There’s a popular meme that mothers in their late 40s and 50s like to feature on their TikTok videos, as a badge of honour: “Gen X: the only generation that was 30 at the age of 10 and is still 30 at the age of 50.”

Now that Generation X is 45 to 60, we can actually test the end of that theory, and when I look around at the middle-aged mothers I know, I can confirm its accuracy. They are, by and large, an outspoken, determined, often wine-soaked and/or gummy-infused, take-charge lot. And they will slap down any suggestion that a woman’s best before date is pre-age 45. (In accordance with Globe and Mail standards, I had to remove the F-bombs that peppered several of my interviews and conversations.)

This weekend, I explore the idea that Gen X is rebranding middle-aged motherhood. The women I spoke to are trying water polo and skateboarding and starting new businesses. They are, in many ways, absolutely dancing into middle age like they’re 30.

Do they sometimes feel crappy about getting older? Of course. But, as I wrote in the story, they are also manifesting a truly awesome superpower: They care less and less and less about what people think.

“I want middle age to be different than what society tells me it should be,” Krista Johnson, a 50-year-old mom in Kelowna, B.C., told me.

If society won’t move, mothers like Ms. Johnson plan to move it.
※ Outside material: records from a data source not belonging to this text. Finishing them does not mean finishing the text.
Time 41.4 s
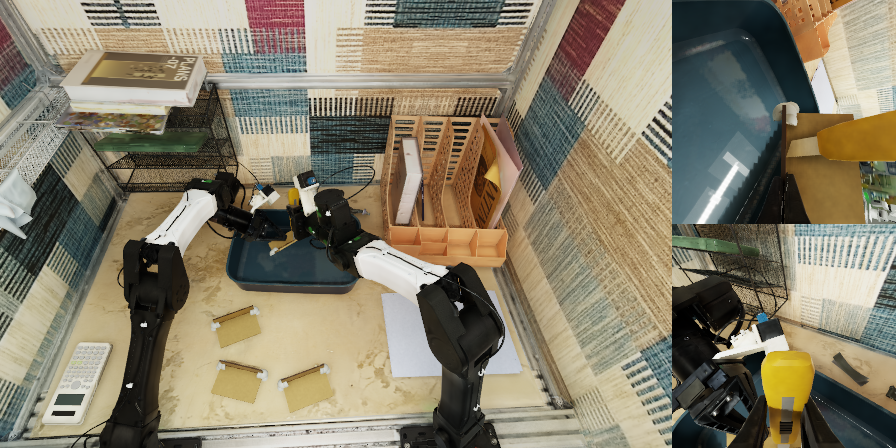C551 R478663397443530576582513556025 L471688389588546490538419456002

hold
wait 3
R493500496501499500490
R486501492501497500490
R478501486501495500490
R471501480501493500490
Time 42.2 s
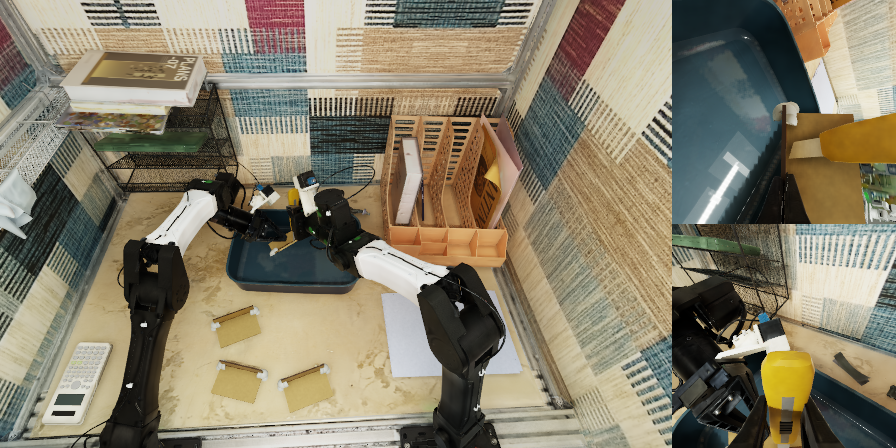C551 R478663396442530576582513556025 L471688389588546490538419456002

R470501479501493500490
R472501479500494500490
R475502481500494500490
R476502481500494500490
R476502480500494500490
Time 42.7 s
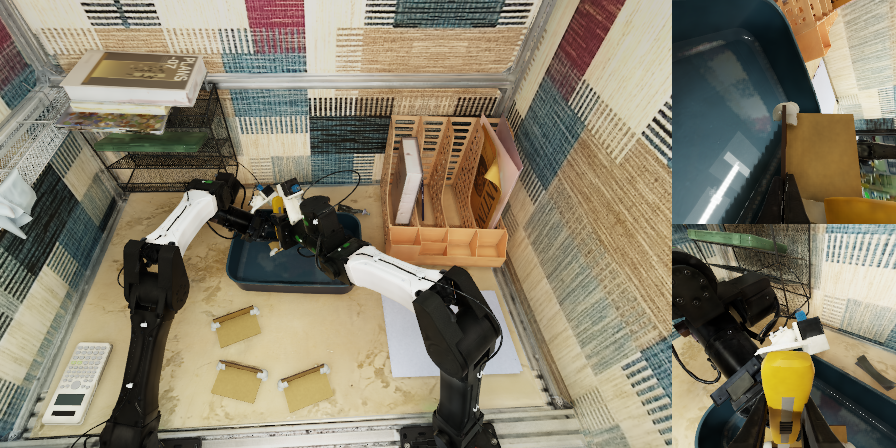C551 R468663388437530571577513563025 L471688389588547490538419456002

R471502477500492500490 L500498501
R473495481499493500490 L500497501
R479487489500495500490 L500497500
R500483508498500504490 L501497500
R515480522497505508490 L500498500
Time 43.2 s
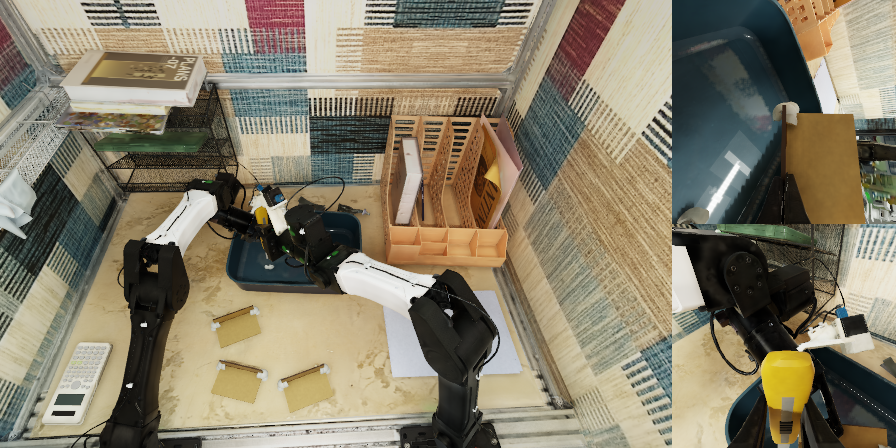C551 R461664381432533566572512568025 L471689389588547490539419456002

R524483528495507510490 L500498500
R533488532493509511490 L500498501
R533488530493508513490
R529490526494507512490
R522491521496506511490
But there are signs of a middle-age reboot in the rise of movies about Gen X moms having hot sex with besotted younger men, the glut of lux lubricants on the market, the open discussion of menopause. (Unfortunately, the growing industry of vaginal creams and incontinence underwear is now more advanced than Canada‘s medical system when it comes to effectively treating a condition that affects half the population.)

In particular, women talked about learning from the aging experience of their parents ahead of them, and the fresh views and interests of their kids coming up behind them.

More than one mentioned the loathing they feel now when faced with the mundane tasks of motherhood they have always done. “Right now, I know I am in my good years,” said 50-year-old Oorbee “Aunty Skates” Roy, 50, whose late-in-life skateboarding skills have gone viral online. “And I don’t want to do the laundry.”

Like so many of the subjects that I research, this was a story about the supportive communities we need to create to make our voices more powerful, and to allow the lessons of women ahead to benefit those coming up behind.

The point of rebranding middle age is not to make another set of rules that only some women can – or want – to follow. We’re judged enough after all, one mom observed.